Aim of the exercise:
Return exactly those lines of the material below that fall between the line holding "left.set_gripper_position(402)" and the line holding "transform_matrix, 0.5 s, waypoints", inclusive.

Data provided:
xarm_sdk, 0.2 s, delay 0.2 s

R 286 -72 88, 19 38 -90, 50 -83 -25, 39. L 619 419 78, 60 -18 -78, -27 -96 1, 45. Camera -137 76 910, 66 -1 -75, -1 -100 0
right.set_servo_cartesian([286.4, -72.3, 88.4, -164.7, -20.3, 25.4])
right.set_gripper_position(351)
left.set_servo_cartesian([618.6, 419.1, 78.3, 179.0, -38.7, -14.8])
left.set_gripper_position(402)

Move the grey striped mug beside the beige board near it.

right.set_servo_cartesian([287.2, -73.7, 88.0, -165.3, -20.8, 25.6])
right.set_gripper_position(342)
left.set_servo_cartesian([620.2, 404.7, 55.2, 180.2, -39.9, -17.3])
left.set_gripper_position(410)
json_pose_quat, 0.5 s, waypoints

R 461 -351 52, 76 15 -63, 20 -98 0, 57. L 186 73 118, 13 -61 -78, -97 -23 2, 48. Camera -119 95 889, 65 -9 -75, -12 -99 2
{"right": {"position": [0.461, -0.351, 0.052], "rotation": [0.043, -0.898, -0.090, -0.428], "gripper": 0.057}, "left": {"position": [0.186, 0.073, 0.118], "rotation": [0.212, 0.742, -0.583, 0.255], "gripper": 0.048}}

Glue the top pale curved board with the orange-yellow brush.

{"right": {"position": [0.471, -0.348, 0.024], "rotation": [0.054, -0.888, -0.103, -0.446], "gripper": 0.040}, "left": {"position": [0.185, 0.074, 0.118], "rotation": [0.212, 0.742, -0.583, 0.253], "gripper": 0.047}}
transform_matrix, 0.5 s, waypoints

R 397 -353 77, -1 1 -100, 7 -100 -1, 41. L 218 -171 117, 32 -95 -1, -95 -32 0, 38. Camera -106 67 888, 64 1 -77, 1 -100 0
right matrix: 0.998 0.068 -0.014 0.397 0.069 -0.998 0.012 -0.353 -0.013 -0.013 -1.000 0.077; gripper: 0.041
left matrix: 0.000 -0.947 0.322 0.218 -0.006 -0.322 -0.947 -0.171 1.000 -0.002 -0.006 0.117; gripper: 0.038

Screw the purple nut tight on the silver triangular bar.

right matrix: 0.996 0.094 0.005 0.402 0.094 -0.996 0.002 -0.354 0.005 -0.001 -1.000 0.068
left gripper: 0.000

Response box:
left.set_gripper_position(402)

Move the grey striped mug beside the beige board near it.

right.set_servo_cartesian([287.2, -73.7, 88.0, -165.3, -20.8, 25.6])
right.set_gripper_position(342)
left.set_servo_cartesian([620.2, 404.7, 55.2, 180.2, -39.9, -17.3])
left.set_gripper_position(410)
json_pose_quat, 0.5 s, waypoints

R 461 -351 52, 76 15 -63, 20 -98 0, 57. L 186 73 118, 13 -61 -78, -97 -23 2, 48. Camera -119 95 889, 65 -9 -75, -12 -99 2
{"right": {"position": [0.461, -0.351, 0.052], "rotation": [0.043, -0.898, -0.090, -0.428], "gripper": 0.057}, "left": {"position": [0.186, 0.073, 0.118], "rotation": [0.212, 0.742, -0.583, 0.255], "gripper": 0.048}}

Glue the top pale curved board with the orange-yellow brush.

{"right": {"position": [0.471, -0.348, 0.024], "rotation": [0.054, -0.888, -0.103, -0.446], "gripper": 0.040}, "left": {"position": [0.185, 0.074, 0.118], "rotation": [0.212, 0.742, -0.583, 0.253], "gripper": 0.047}}
transform_matrix, 0.5 s, waypoints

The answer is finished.